Maggie looked uncertain. “Eight or nine, maybe. Anyway, we went to London. While we were there, we decided to take in some shows. I wanted to see the big productions. Those were nice—we saw a nice Doctor Faustus at the Olivier.”
“Marlowe's?”
“Yes. But Trish had a knack for finding all of these little, scruffy, out-of-the-way theatres that I never would have found in a million years—they weren't marked, and they didn't really advertise, as far as I could tell. We saw some radical stuff—really radical.”
“I don't imagine you are using that adjective in a political sense,” Hackworth said.
“No, I mean how they were staged. In one of them, we walked into this bombed-out old building in Whitechapel, full of people milling around, and all this weird stuff started happening, and after a while I realized that some of the people were actors and some were audience and that all of us were both, in a way. It was cool—I suppose you can get stuff like that on the net anytime, in a ractive, but it was so much better to be there with real, warm bodies around. I felt happy. Anyway, this guy was going to the bar for a pint, and he offered to get me one. We started talking. One thing led to another. He was really intelligent, really sexy. An African guy who knew a lot about the theatre. This place had back rooms. Some of them had beds.”

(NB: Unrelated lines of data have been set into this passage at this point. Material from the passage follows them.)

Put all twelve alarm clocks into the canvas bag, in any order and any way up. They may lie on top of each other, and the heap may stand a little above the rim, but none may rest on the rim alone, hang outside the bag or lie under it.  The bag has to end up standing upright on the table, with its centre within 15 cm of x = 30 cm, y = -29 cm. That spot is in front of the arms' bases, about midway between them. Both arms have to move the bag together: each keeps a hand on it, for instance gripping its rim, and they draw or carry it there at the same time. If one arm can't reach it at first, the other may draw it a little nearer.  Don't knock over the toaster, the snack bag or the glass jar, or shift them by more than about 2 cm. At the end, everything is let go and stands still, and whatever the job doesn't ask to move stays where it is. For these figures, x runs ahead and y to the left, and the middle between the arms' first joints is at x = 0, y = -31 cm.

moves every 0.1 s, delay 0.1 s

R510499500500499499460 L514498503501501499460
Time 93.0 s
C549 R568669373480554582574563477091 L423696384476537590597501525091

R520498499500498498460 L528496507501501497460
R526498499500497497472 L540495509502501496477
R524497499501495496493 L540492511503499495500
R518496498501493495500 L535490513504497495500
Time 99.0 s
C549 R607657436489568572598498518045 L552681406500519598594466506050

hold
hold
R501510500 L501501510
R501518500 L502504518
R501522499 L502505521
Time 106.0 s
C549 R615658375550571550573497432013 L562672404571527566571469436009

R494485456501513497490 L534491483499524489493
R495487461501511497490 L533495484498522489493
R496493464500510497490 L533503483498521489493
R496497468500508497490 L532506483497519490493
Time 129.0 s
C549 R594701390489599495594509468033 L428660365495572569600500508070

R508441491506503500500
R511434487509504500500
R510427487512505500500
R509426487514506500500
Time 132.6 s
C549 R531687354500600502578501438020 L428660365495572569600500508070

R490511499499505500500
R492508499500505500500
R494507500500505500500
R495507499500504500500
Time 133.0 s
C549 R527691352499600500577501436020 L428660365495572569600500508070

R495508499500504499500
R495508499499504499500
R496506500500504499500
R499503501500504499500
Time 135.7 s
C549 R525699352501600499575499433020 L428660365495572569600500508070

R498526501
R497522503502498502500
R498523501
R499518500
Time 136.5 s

“After you were finished,” Hackworth said, “did you experience any unusual sensations?”
Maggie threw back her head and laughed, thinking that this was a bit of wry humor on Hackworth's part. But he was serious.
“After we were finished?” she said.
“Yes. Let us say, several minutes afterward.”
Suddenly Maggie became disconcerted. “Yeah, actually,” she said. “I got hot. Really hot. We had to leave, 'cause I thought I had a flu or something. We went back to the hotel, and I took my clothes off and stood out on the balcony. My temperature was a hundred and four. But the next morning I felt fine. And I've felt fine ever since.”
“Thank you, Maggie,” Hackworth said, rising to his feet and pocketing the sheet of paper. Fiona rose too, following her father's cue. “Prior to your London visit, had your social life been an active one?”